Examples. Consider the following generic 1+1 wave equation:

\(\partial_t^2 \Psi - \partial_x^2 \Psi + V(r) \Psi = 0\).
Such a wave equation arises upon (possibly vector or tensor) spherical harmonic decomposition of the ordinary 3+1 wave, Maxwell, and linearized Einstein equations. Here we consider the following cases.
  1. The ordinary wave equation
    \(\partial_t^2 \psi - \partial_x^2 \psi - \partial_y^2 \psi - \partial_z^2 \psi = 0\).
    Here \(x = r\), \(r^{-1}\psi(t,x,y,z)\) is decomposed in terms of scalar spherical harmonics with \(\Psi_{\ell m}(t,r)\) coefficients, and the effective potential is
    \(V_{\ell}(r) = r^{-2}\ell(\ell+1).\)

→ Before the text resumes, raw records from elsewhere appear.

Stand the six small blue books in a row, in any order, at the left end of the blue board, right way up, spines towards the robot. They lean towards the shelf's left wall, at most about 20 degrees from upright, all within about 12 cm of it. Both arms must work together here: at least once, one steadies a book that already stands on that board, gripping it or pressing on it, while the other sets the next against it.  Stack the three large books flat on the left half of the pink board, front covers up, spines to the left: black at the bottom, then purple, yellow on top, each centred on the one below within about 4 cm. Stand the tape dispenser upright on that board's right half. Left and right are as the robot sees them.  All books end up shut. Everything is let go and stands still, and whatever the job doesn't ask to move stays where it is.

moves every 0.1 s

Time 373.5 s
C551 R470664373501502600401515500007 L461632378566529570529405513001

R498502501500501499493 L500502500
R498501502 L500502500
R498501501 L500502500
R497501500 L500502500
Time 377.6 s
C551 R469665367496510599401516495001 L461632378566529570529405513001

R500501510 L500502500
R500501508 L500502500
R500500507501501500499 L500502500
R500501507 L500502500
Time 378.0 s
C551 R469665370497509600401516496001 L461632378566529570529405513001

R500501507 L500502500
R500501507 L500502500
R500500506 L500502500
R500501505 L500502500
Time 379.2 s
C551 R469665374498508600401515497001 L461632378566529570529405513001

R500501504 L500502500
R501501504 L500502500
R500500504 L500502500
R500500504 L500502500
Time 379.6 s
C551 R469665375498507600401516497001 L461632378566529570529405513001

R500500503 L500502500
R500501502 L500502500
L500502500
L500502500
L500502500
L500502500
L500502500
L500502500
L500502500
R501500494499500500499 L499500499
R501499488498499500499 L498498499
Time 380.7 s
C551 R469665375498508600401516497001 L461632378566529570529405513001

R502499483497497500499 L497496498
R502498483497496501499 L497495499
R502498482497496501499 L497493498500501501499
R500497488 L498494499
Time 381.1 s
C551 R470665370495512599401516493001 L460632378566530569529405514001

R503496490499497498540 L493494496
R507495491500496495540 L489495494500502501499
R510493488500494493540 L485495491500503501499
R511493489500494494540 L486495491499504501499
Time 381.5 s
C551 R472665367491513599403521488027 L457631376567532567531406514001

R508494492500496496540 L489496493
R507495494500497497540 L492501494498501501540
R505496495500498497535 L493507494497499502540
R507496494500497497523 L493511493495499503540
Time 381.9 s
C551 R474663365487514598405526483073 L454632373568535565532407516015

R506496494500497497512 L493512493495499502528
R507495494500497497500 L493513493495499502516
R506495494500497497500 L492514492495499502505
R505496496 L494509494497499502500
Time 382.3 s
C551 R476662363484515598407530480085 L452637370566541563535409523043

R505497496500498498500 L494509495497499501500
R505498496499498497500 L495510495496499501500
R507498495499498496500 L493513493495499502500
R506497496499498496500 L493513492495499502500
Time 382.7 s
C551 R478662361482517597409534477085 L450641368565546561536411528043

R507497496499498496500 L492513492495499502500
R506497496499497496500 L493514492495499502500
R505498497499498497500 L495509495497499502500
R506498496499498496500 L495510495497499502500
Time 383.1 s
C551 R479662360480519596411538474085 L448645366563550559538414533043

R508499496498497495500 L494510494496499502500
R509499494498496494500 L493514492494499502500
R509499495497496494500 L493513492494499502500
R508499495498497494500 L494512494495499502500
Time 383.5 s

  2. The Regge-Wheeler equation which arises as a linearization of the Einstein equation about a non-spinning black hole of mass M. Here the multipole solutions \(\Psi_{\ell m}\) describe odd parity metric perturbations, and the potential is
    \( V_\ell(r) = r^{-2}f(r)\left[\ell(\ell+1) - 6M/r\right] \),
    where \(f(r) = 1 - 2M/r\).
  3. The Zerilli equation also arises as a linearization of the Einstein equation about a non-spinning black hole. Here the multipole solutions \(\Psi_{\ell m}\) describe even parity metric perturbations and
    \( V_{\ell}(r) = 2(n_\ell r + 3 M)^{-2}f(r) \left[n_\ell^2 \left(1 + n_\ell + 3M/r\right) + 9M^2 r^{-2} \left(n_\ell + M/r\right)\right] \),
    where \(f(r) = 1 - 2M/r\) and \( n_\ell = (\ell+2)(\ell-1)/2 \).

References.
[1] T. Hagstrom, Radiation boundary conditions for the simulation of waves, Acta Numerica 8, pp. 47-106 (1999).
[2] T. Hagstrom, T. Warburton, and D. Givoli, Radiation boundary conditions for time-dependent waves based on complete plane wave expansions, J. Comput. Appl. Math. 234, Issue 6, pp. 1988-1995 (2010).
[3] B. Alpert, L. Greengard, and T. Hagstrom, Rapid Evaluation of Nonreflecting Boundary Kernels for Time-Domain Wave Propagation, SIAM J. Numer. Anal. 37, pp. 1138-1164 (2000).
[4] B. Alpert, L. Greengard, and T. Hagstrom, Nonreflecting Boundary Conditions for the Time-Dependent Wave Equation, J. Comput. Phys. 180, pp. 270-296 (2002).
[5] T. Hagstrom and S. Lau, Radiation Boundary Conditions for Maxwell's Equations: A Review of Accurate Time-Domain Formulations, J. Comput. Math. 25, pp. 305-336 (2007).
[6] S. Jiang, Fast Evaluation of Nonreflecting Boundary Conditions for the Schroedinger Equation, Ph.D. dissertation, New York University, New York, 2001.
[7] L. Greengard, T. Hagstrom, S. Jiang, The solution of the scalar wave equation in the exterior of a sphere, 28 page preprint, August 2013, arXiv:1308.0643 [math.NA].